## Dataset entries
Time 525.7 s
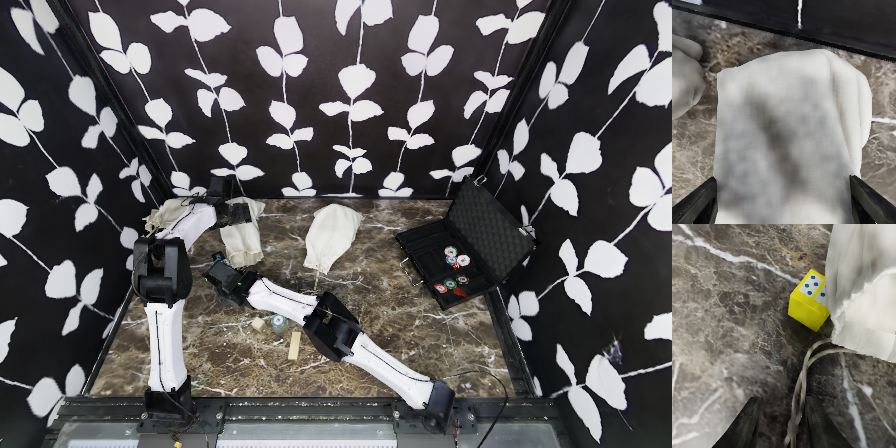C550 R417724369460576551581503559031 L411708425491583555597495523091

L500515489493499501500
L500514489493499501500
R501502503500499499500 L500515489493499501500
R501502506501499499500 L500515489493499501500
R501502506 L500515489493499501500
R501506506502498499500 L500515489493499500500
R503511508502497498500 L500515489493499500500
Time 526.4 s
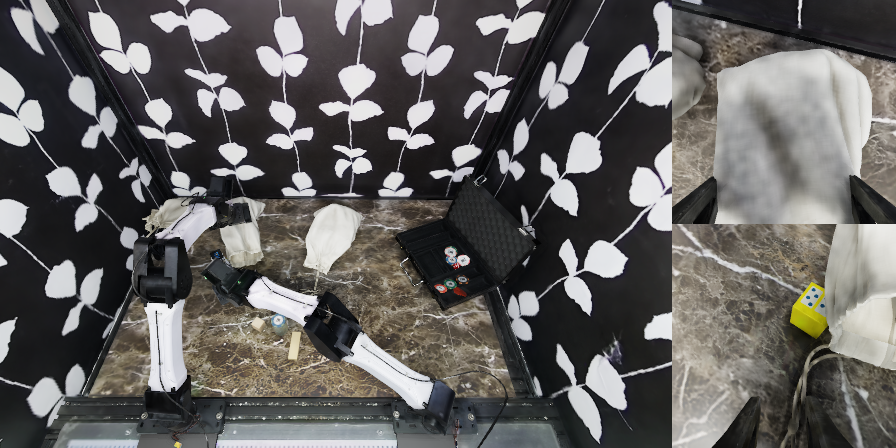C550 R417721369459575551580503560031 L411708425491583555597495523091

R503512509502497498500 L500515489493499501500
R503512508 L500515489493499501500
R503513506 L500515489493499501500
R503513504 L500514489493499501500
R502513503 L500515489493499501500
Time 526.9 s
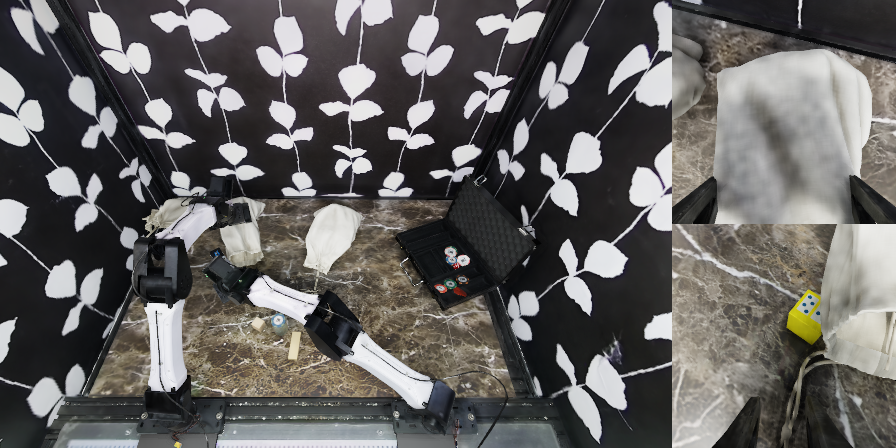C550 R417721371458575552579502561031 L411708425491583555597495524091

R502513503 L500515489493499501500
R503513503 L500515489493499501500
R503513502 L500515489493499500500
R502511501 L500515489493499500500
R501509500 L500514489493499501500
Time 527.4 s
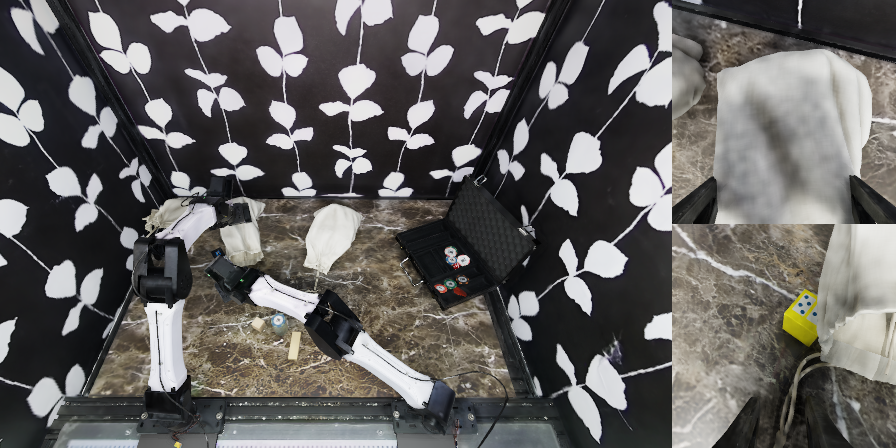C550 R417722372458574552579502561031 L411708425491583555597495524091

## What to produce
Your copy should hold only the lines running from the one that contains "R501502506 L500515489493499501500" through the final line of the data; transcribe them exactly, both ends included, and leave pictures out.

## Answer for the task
R501502506 L500515489493499501500
R501506506502498499500 L500515489493499500500
R503511508502497498500 L500515489493499500500
Time 526.4 s
C550 R417721369459575551580503560031 L411708425491583555597495523091

R503512509502497498500 L500515489493499501500
R503512508 L500515489493499501500
R503513506 L500515489493499501500
R503513504 L500514489493499501500
R502513503 L500515489493499501500
Time 526.9 s
C550 R417721371458575552579502561031 L411708425491583555597495524091

R502513503 L500515489493499501500
R503513503 L500515489493499501500
R503513502 L500515489493499500500
R502511501 L500515489493499500500
R501509500 L500514489493499501500
Time 527.4 s
C550 R417722372458574552579502561031 L411708425491583555597495524091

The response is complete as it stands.